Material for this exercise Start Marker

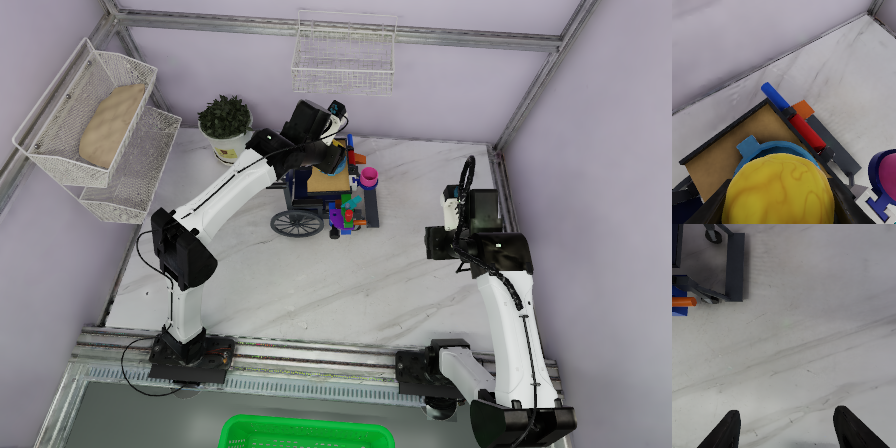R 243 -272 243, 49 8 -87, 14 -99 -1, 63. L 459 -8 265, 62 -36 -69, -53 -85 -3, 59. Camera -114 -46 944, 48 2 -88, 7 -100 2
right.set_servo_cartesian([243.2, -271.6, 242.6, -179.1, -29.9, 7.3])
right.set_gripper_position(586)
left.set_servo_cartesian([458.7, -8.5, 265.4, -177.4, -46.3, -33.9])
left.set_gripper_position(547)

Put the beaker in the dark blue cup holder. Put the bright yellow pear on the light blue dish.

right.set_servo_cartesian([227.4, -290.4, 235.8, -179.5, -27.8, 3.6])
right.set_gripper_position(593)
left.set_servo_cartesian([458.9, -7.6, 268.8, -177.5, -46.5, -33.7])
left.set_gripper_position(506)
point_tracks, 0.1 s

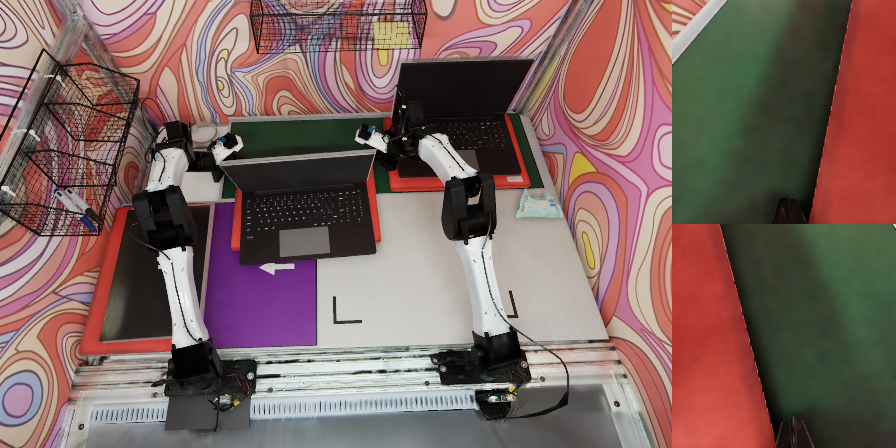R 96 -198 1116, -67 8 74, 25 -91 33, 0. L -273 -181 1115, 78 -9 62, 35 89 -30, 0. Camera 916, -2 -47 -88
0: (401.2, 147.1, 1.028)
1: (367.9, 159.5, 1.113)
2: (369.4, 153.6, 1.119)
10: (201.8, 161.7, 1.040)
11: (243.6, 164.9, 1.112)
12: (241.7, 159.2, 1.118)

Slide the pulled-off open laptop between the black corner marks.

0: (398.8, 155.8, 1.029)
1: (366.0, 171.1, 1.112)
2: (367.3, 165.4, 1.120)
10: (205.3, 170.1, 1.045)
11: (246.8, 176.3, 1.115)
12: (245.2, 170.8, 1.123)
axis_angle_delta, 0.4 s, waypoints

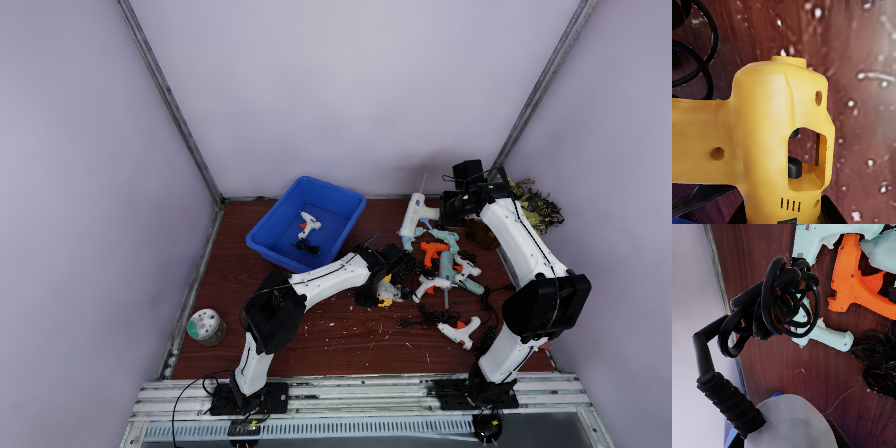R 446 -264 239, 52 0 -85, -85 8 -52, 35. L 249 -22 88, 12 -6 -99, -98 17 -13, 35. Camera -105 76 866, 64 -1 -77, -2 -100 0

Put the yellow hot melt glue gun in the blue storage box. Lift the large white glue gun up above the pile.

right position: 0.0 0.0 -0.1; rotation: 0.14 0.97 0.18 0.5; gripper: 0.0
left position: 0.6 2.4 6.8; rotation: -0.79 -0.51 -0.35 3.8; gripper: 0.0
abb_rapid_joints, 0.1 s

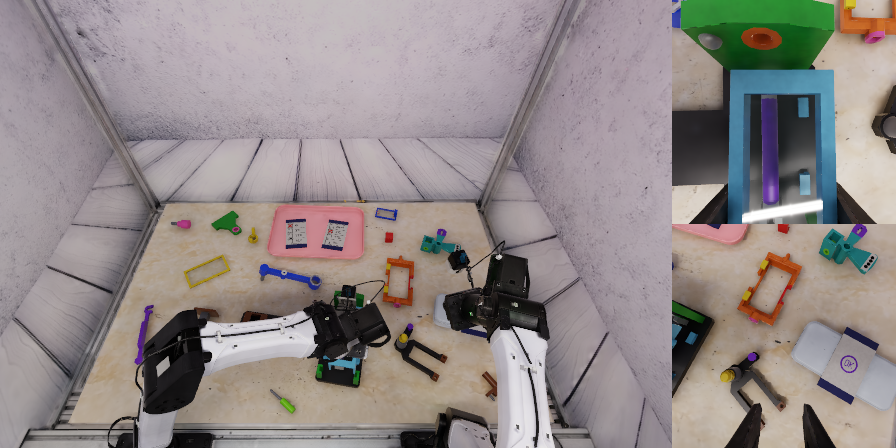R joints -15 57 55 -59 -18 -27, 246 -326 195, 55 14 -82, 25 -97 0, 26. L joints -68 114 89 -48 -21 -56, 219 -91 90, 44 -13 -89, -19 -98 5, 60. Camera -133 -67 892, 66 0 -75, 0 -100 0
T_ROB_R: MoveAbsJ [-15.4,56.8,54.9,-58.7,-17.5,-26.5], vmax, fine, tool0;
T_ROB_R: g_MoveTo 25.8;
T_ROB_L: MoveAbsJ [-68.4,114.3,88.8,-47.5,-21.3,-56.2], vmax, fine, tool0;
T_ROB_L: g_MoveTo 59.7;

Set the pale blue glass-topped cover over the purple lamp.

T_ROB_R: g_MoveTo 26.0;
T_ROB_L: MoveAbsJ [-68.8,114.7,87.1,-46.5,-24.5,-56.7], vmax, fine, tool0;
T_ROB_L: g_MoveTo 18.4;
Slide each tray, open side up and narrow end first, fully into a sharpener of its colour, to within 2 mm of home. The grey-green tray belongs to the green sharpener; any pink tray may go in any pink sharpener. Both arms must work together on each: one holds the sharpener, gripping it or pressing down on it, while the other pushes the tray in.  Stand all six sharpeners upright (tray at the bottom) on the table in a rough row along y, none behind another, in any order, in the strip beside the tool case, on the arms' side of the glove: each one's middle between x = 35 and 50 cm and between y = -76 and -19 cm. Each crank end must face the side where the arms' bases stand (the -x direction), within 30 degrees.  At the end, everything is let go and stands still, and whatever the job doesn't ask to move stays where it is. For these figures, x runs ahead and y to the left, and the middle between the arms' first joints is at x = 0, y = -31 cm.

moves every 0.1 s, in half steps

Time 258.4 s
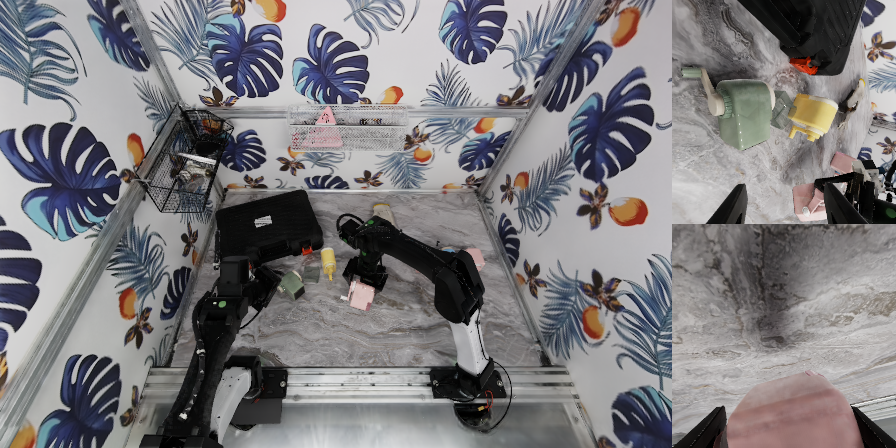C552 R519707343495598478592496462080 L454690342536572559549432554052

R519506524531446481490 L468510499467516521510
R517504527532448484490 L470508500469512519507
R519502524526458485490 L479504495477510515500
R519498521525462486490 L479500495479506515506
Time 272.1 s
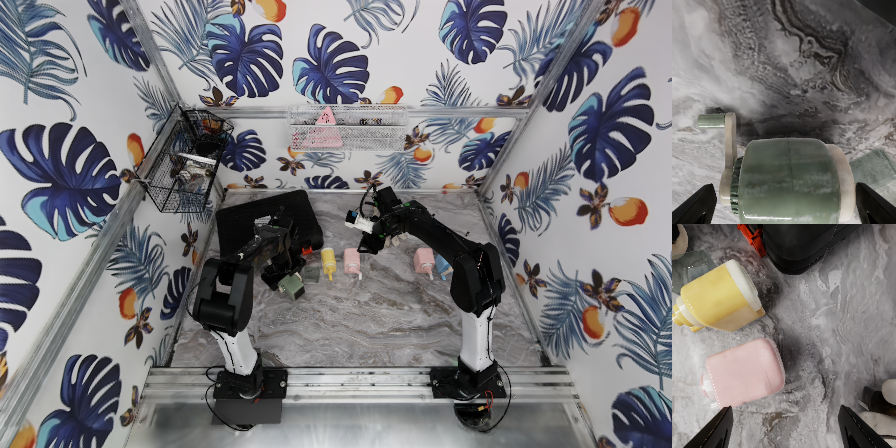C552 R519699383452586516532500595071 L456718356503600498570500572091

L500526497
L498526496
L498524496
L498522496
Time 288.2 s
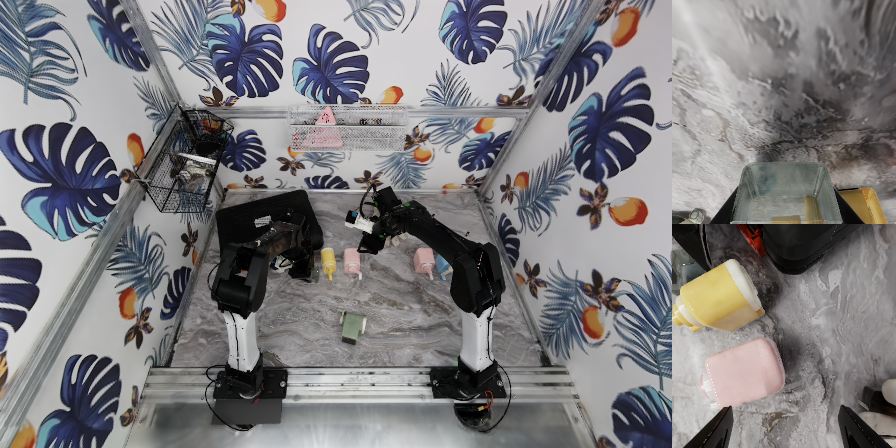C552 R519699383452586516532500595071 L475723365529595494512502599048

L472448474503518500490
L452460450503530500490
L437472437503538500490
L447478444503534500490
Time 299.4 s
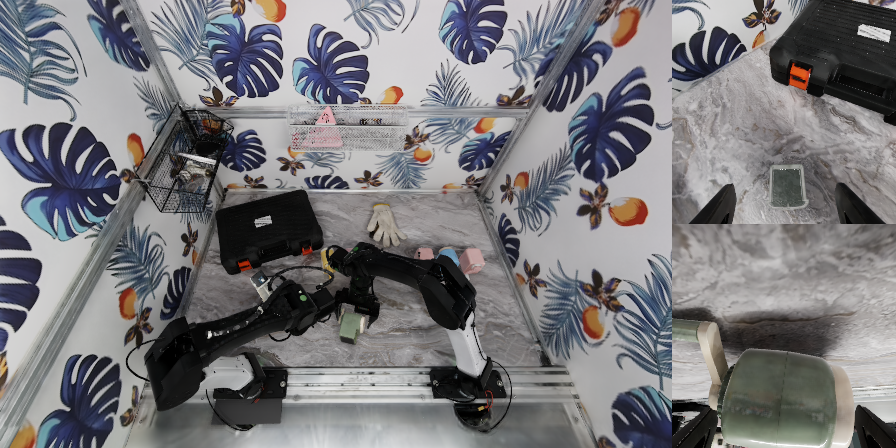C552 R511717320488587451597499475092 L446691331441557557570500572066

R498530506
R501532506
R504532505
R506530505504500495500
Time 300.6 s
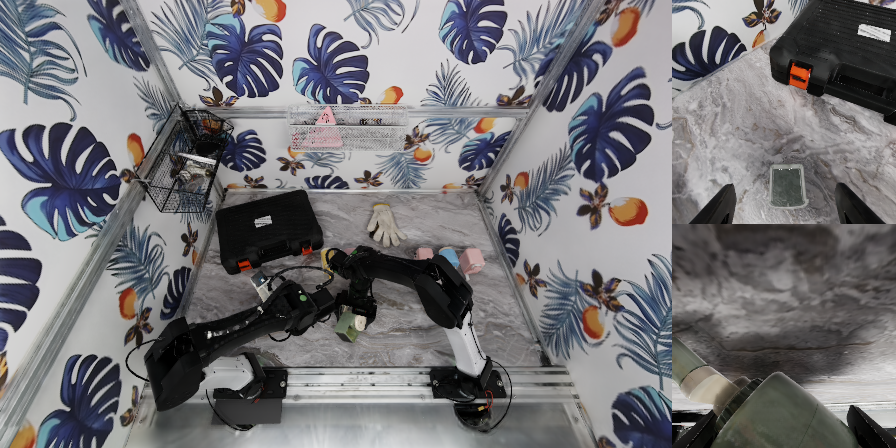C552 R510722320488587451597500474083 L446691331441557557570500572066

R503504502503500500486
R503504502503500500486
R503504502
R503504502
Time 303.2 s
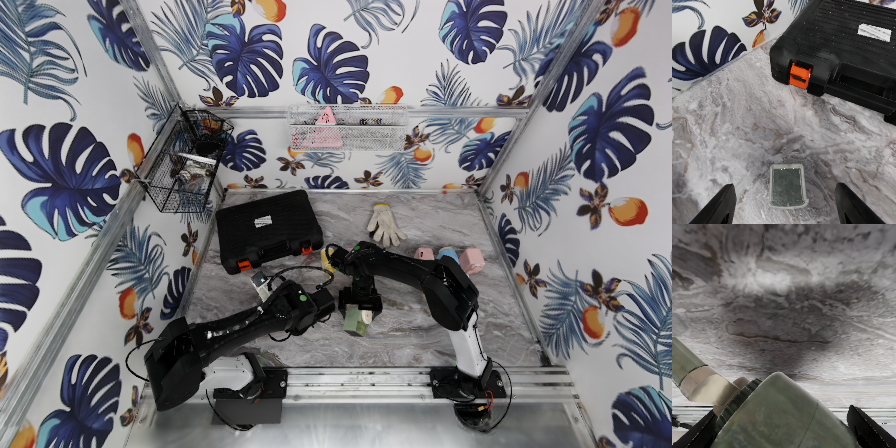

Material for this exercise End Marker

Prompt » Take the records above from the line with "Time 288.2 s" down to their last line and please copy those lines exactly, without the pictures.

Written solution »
Time 288.2 s
C552 R519699383452586516532500595071 L475723365529595494512502599048

L472448474503518500490
L452460450503530500490
L437472437503538500490
L447478444503534500490
Time 299.4 s
C552 R511717320488587451597499475092 L446691331441557557570500572066

R498530506
R501532506
R504532505
R506530505504500495500
Time 300.6 s
C552 R510722320488587451597500474083 L446691331441557557570500572066

R503504502503500500486
R503504502503500500486
R503504502
R503504502
Time 303.2 s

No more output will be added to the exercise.